Monday, January 18, 2010

New York I Love You

It was a beautiful piece of poem, with shortnesses yet varieties. It was a pretty song with separate tones sung harmoniously together. 104 minutes evokes the senses of a strange garden, where every flower you pass effuses a separate fragrance touching flirtatiously your nose, your fingers. A girl of 16 believes in dreams and makes dreams come true. Man and woman at 29 on a nice weathered day fall crazily in love on a stranger's cab ride. You track your charm in the middle of the night over a lost writer's effusive words. A painter comes to New York to find his love, with cheap bread forming his brush and soya sauce being the ink. Couples hand in hand find eternal romance throughout 68 years together. You find love everywhere in New York, as the movie says, love to your partner, to a stranger, to an imaginary idol, to a baby, to an old man, to a Parisian lady, to each and every person around you want to hug.

The movie was full of surprises.

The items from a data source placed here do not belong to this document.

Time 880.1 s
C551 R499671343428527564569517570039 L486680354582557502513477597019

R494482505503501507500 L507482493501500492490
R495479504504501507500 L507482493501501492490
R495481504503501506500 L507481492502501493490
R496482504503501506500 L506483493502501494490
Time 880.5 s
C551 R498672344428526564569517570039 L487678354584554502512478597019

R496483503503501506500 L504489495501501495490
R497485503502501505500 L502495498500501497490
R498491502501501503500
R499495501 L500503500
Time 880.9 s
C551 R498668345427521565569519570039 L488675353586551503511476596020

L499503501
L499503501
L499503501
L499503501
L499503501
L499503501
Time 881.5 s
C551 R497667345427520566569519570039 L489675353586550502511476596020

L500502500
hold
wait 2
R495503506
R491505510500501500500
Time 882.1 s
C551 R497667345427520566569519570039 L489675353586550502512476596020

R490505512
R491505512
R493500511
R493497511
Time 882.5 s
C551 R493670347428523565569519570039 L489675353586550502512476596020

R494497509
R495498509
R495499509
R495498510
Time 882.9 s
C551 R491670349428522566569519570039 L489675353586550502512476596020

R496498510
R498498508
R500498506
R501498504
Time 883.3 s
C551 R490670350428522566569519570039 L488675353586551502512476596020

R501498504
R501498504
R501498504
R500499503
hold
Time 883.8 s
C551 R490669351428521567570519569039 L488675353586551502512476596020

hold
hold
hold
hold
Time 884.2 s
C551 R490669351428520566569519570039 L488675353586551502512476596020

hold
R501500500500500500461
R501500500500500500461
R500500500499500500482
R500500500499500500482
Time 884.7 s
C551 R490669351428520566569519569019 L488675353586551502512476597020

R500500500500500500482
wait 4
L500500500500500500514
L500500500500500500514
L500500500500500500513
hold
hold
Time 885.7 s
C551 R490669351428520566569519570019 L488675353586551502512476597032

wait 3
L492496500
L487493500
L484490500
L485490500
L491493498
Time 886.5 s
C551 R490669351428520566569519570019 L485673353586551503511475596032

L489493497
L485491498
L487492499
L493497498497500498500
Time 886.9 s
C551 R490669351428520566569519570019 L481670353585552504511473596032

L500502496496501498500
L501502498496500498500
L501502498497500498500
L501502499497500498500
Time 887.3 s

Pretty as it was, it left you unsettled. You crave for the warmth to stay by the surprises. You long for random details of the happy-forever-after fairy tale ending. And you stop to wonder, where you are in the midst of this winter. There was the return of a friend with trust. And there was a pretty adventure of warmth, spontaneity and romance. Yet stirring in between was a bridge of pride and freedom or loneliness. Now it arouses, the emptiness of just a phone call away.